Keep your eyes open: Your dream job might not always be dreamy
Magazine editor Ann Friedman, who says she’s been in the biz since 2005, writes in an essay at CJR.org, “Journalists my age and younger have never operated under the illusion that a staff job at The New Yorker or a New York Times column was in our future. But nearly a decade into the digital-media revolution, another shift has occurred. It’s not just that journalists understand former “prestige” jobs will be nearly impossible to get. Now we don’t even want them.”
Friedman writes about the recent trend of high-profile journalists leaving “prestige” publications to work for startups or even create their own.

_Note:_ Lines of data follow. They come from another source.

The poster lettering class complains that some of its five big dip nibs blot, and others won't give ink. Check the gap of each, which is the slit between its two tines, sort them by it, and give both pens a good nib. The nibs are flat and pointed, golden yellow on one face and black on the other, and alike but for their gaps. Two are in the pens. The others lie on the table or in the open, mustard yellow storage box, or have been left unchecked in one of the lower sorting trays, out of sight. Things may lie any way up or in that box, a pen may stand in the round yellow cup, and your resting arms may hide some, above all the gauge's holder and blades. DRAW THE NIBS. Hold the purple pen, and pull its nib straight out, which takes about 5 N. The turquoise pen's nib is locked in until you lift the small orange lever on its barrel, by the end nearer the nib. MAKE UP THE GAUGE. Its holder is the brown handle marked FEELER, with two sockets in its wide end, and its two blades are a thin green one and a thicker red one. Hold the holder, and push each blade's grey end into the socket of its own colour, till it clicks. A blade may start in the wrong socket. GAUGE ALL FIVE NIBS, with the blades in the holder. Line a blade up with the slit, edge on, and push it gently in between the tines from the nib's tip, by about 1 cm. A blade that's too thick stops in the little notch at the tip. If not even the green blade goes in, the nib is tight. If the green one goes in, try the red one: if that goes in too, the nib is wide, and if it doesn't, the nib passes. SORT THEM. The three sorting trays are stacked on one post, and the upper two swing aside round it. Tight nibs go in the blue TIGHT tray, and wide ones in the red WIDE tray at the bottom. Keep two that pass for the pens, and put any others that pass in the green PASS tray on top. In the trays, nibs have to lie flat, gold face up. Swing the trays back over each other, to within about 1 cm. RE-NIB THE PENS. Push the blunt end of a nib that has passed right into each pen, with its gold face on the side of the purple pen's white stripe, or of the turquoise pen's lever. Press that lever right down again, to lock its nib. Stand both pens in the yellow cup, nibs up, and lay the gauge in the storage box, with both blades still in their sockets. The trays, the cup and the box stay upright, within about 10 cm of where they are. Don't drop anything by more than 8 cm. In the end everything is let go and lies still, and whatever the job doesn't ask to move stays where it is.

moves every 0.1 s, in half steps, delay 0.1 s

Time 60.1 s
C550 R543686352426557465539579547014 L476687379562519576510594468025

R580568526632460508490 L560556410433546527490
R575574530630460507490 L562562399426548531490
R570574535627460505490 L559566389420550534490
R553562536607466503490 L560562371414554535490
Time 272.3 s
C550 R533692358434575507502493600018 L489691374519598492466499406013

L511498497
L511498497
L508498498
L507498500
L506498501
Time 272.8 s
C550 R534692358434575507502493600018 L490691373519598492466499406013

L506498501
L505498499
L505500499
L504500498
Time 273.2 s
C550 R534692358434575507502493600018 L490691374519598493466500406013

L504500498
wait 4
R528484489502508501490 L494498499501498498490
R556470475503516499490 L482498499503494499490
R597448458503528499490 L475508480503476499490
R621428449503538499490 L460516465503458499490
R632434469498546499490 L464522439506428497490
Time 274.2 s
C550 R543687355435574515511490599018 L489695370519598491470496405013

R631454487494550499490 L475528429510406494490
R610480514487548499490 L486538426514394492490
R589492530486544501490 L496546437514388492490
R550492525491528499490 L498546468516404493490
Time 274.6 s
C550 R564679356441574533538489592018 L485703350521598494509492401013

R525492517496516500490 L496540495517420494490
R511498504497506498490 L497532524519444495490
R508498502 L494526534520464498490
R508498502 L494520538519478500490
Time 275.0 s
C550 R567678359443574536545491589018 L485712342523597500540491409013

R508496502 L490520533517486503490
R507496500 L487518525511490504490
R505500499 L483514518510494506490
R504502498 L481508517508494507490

“One of the arguments against older media and in favor of sites like Gawker and Salon used to be that you could find a far bigger audience online,” she writes after pointing out that Ken Layne had left a full-time reporting job at Gawker to start the environmental blog Greenfriar. But: “In an age of noxious comment sections, a large audience isn’t the draw it once was. Layne wanted to hand-pick the readership for his work—and set the editorial direction himself.”
The bottom line: The ground is moving. What it means to have a career in media is changing. What used to be a “dream job”—Friedman’s reference to that staff job at The New Yorker or a New York Times column—has become less attractive than some others. The headline of Friedman’s piece is “The new dream job: And the end of old-media prestige.”
That’s why I’m always bugging people to read up on the latest goings on in the biz if they’re trying to launch or sustain a career in media. It’s hard to get ahead in a business if your idea of that business has become obsolete.